La resolución 220 de 2018 del ministerio de Seguridad bonaerense establece con claridad que se entregará el llamado Bastón Tonfa Policial (PR24) a los 55.000 policías que deberán ir ganando con la práctica y el uso “autoconfianza y seguridad”. Y aclara –por las dudas- que, en las golpizas, “se deben evitar cabeza, cuello, esternón, columna vertebral y genitales del agresor”. Eso sí: se podrán utilizar sin limitaciones las rodillas, codos, muñecas, tibias, abdomen y manos.
A la hora de cocinar un guiso, no importará con qué utensilio se revuelva la olla. Ni tampoco importa, a la hora de aprender a sumar, si se usa una tiza, un lápiz, una birome o si se escribe en una pizarra, en un trozo de papel rayado o liso. Nada de eso está en discusión. Más bien la discusión es si hay o no deseo (e ingredientes) de cocinar. Deseo de aprender.
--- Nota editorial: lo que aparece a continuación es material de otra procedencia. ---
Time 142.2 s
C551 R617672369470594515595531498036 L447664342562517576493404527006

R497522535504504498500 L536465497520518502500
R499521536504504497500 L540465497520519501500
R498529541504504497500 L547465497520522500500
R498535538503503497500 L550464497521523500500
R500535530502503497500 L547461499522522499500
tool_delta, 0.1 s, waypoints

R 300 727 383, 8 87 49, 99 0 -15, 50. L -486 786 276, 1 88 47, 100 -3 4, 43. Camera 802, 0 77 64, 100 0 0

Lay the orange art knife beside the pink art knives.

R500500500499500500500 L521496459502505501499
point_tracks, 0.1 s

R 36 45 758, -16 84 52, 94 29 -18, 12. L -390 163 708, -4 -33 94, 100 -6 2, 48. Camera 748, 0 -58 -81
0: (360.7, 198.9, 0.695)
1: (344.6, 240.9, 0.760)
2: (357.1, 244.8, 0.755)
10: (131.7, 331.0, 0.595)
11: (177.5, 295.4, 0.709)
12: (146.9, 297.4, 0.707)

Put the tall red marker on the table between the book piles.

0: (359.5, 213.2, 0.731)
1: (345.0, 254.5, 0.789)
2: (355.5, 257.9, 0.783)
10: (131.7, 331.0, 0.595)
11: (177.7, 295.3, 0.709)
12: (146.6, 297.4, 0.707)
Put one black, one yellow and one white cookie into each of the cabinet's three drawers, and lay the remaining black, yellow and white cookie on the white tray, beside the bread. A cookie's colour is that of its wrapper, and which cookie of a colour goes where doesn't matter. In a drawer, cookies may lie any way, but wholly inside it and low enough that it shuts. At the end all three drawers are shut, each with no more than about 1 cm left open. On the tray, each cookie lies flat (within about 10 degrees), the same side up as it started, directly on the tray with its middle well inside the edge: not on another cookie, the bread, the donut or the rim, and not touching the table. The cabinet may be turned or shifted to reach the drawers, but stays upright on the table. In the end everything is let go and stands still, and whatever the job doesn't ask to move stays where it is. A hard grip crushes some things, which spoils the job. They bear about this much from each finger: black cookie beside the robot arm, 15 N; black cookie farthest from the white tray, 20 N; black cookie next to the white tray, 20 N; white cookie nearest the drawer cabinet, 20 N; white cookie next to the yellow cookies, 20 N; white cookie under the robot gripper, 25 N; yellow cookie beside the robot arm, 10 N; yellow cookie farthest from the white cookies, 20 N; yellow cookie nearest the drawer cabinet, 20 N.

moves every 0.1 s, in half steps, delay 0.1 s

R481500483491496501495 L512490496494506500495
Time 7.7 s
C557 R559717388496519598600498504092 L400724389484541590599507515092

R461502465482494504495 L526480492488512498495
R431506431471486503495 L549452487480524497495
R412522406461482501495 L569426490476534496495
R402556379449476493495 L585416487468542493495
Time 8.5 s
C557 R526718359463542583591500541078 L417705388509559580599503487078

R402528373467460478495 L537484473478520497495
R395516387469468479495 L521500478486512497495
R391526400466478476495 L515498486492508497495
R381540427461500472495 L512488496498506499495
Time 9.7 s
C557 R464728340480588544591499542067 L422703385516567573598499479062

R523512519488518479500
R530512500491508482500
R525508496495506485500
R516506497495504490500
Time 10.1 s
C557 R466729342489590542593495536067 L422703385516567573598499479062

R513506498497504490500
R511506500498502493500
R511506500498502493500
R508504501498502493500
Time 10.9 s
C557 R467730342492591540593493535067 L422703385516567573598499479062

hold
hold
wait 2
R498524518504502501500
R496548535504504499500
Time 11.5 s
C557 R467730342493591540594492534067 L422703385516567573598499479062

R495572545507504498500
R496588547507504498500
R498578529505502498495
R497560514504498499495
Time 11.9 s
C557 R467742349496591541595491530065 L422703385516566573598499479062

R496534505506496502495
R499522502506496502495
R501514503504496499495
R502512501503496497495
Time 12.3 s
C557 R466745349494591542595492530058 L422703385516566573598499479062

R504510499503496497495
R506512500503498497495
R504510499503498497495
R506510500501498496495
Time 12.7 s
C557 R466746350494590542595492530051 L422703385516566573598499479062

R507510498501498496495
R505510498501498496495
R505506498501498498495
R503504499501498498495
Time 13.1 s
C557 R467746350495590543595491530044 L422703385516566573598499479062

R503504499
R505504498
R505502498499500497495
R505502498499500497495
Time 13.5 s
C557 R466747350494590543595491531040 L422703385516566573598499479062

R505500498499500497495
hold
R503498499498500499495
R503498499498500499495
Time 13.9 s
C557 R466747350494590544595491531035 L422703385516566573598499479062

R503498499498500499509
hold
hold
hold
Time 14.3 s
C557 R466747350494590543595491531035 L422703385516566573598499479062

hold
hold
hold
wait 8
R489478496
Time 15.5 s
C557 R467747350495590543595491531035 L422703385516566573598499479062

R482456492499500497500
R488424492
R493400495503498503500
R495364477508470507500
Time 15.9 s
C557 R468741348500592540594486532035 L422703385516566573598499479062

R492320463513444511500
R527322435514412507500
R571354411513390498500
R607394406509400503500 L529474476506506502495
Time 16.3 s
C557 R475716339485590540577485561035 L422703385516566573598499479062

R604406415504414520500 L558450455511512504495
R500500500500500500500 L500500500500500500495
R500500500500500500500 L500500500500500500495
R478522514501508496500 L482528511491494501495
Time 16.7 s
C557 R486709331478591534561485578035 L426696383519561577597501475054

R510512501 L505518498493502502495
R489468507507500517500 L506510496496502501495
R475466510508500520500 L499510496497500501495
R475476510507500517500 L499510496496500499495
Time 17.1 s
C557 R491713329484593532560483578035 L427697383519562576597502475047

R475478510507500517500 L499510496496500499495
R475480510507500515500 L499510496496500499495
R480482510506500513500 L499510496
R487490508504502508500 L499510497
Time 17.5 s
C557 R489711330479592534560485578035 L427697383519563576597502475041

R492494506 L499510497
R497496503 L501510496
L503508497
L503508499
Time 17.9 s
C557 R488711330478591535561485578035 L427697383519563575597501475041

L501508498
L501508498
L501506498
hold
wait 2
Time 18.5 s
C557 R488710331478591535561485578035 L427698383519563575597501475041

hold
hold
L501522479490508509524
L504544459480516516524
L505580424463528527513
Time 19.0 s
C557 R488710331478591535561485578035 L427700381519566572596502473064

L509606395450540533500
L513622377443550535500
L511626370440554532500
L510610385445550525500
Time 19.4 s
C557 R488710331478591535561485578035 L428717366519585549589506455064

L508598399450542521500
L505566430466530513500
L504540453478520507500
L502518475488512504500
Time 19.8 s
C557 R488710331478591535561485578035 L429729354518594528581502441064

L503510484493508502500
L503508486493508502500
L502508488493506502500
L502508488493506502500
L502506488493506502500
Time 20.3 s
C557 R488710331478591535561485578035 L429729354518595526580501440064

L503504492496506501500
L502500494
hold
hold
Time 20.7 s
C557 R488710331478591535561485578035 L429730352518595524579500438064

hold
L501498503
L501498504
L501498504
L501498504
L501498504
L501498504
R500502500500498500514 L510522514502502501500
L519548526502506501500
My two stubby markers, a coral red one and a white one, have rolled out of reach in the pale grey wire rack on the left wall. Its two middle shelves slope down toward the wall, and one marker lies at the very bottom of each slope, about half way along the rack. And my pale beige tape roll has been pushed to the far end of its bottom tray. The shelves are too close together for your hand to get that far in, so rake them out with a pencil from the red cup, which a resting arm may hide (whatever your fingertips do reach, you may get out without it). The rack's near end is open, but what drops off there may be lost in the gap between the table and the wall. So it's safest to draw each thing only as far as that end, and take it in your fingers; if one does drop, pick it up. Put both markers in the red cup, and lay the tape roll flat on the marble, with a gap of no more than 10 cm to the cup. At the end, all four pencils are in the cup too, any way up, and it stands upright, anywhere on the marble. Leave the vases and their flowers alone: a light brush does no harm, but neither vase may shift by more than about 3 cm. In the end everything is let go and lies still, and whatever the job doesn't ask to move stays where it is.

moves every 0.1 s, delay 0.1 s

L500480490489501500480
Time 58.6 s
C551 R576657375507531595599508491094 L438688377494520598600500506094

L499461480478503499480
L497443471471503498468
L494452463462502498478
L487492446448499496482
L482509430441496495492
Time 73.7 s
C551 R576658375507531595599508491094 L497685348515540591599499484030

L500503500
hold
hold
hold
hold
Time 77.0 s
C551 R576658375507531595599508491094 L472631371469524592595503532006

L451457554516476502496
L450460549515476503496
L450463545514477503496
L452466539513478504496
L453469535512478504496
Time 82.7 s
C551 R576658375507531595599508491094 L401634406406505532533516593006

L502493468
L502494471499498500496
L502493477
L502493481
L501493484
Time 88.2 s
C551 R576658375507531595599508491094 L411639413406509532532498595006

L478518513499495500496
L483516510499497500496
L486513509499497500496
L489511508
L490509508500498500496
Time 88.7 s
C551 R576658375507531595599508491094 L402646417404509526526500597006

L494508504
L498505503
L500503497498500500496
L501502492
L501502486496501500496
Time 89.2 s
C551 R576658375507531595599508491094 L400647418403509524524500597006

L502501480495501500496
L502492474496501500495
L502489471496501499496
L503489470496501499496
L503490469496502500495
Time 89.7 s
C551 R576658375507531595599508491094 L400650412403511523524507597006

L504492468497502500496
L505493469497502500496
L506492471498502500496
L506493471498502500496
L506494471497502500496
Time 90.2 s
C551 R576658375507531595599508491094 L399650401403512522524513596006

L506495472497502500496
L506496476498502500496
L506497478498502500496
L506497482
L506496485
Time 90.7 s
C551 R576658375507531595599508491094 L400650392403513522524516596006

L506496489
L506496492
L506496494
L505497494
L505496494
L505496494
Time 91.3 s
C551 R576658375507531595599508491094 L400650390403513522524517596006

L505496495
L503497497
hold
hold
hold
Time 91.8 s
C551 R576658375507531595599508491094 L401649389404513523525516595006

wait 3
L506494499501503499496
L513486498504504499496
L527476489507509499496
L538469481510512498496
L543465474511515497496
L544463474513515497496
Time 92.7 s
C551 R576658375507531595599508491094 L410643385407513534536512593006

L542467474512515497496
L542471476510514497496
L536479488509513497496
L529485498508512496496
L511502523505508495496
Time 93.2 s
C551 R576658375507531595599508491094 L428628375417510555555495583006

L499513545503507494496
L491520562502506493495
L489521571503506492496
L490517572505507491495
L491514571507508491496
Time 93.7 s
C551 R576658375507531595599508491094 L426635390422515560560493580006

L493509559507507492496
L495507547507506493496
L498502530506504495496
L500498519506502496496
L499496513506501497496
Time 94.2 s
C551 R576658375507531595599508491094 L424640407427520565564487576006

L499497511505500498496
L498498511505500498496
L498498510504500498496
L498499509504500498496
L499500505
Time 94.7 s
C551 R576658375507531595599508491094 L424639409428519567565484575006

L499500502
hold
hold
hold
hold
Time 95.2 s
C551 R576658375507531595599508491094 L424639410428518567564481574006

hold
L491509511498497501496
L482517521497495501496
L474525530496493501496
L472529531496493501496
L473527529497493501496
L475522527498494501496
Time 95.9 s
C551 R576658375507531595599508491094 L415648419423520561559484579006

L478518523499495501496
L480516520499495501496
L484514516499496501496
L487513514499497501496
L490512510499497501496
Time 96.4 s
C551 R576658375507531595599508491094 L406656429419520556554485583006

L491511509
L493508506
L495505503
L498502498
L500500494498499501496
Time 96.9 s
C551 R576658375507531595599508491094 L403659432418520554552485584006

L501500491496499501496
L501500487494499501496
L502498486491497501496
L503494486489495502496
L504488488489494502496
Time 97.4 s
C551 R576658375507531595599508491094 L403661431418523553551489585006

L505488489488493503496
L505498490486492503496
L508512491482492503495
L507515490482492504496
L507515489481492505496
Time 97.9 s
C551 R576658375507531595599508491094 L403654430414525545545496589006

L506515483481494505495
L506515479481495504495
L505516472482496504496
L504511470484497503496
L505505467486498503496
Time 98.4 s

¿Por qué entonces ingresar en la discusión de cachiporra sí o cachiporra no cuando, por cierto, no son una creación patentada ayer ni cambian, alivian o merman las prácticas represivas?
Cuando en 1991 Walter Bulacio fue con sus 17 y sus ganas de vivir al recital de Obras de los Redondos, las cachiporras estaban ahí. Eran parte del paisaje securitario. Y durante el juicio, un testigo contaba que el comisario de la 35, Miguel Angel Espósito –al frente del operativo- “descargó la bronca de una noche descontrolada tomando la cachiporra de uno de sus compañeros y golpeando en la cabeza a Bulacio”.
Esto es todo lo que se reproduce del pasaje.